Standing between themselves and that call, however, are several types of static identified by Norman Wirzba that deafen us to hearing it. One worth mentioning here is the fact that “contemporary life is increasingly mediated by technology. … What happens in a technological age is that a machine becomes a substitute for attentive, patient, intensive, and refined skills that otherwise develop as the result of socially determined contexts.” Such assertions may immediately conjure thoughts of the EMR, and while that is certainly in view here, so are all other medical technologies from surgeries to medications to clever scripts for building rapport. Clinicians become so enamored with (and deafened by) their use of medical technology that they actually forget why they’re doing what they’re doing, and they lose sight of what health is for.

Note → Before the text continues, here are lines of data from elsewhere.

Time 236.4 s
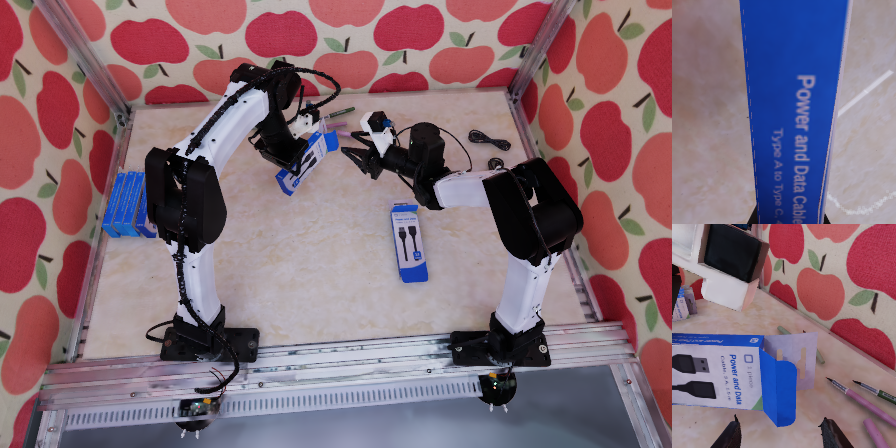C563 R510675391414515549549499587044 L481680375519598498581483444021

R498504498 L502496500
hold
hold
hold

Despite the risks, Christian clinicians are called to work in this world, and it is a world God loves. We would do well to follow after him.
The Reformed ClinicianDespite what society would want (and what sometimes happens), clinicians are neither the priests of a new religion nor mere scientists pushing lifeless matter around. Osler can identify medicine as a calling because Luther recognized all earthly labors done by those following after Christ as being good, and Luther can make that recognition because God did not abandon this world but chose to save it, by grace alone, by entering into it. God is not somewhere else. He is here in this earthly, tumultuous, bloody, tragic, exciting, beautiful, mundane work.